We analyzed 5,961 China Health and Retirement Longitudinal Study participants aged ≥ 45 years (baseline 2015; follow-up through 2020) classified as CKM stages 0–3 and free of baseline CVD. Incident CVD (heart disease or stroke) was identified from self-reported physician diagnoses. We used multivariable Cox models with hierarchical adjustment, assessed dose–response patterns using restricted cubic splines, and conducted prespecified subgroup and exploratory mediation analyses.

Results

Over a median follow-up of 5.00 years (IQR, 5.00–5.09), 1,080 incident CVD occurred (18.1%). Each 1-unit increase in log-RCII was associated with higher CVD risk in the fully adjusted model (hazard ratio [HR] 1.070, 95% CI 1.016–1.127; P = 0.010). Compared with quartile 1, quartile 4 had increased risk (HR 1.239, 95% CI 1.029–1.492; P = 0.024; P for trend = 0.043). The dose–response association was linear (P for nonlinearity = 0.795), and no effect modification was detected (all P for interaction > 0.05).
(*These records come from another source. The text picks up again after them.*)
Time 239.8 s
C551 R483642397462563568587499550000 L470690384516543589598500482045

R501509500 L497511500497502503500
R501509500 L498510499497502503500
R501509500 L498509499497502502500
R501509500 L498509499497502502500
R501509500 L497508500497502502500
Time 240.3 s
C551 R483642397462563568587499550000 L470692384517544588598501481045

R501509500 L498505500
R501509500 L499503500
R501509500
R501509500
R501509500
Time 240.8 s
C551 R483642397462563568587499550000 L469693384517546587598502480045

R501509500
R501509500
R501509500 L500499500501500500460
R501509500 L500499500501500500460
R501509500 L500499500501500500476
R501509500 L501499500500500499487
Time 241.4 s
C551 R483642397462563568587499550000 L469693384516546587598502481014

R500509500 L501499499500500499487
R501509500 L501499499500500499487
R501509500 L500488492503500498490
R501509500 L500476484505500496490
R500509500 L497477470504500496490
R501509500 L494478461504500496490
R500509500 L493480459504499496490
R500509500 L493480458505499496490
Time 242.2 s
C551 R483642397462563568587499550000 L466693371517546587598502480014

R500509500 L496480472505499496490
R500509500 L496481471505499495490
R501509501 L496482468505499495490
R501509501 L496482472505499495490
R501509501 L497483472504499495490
Systolic blood pressure mediated 5.0% (95% CI 1.10% to 17.00%) of the RCII–CVD association.

Conclusions

Higher RCII was modestly associated with incident CVD across early CKM stages, suggesting a simple research marker to identify individuals at higher risk during a prevention window. Standardized thresholds and external validation of incremental predictive value are needed before clinical use.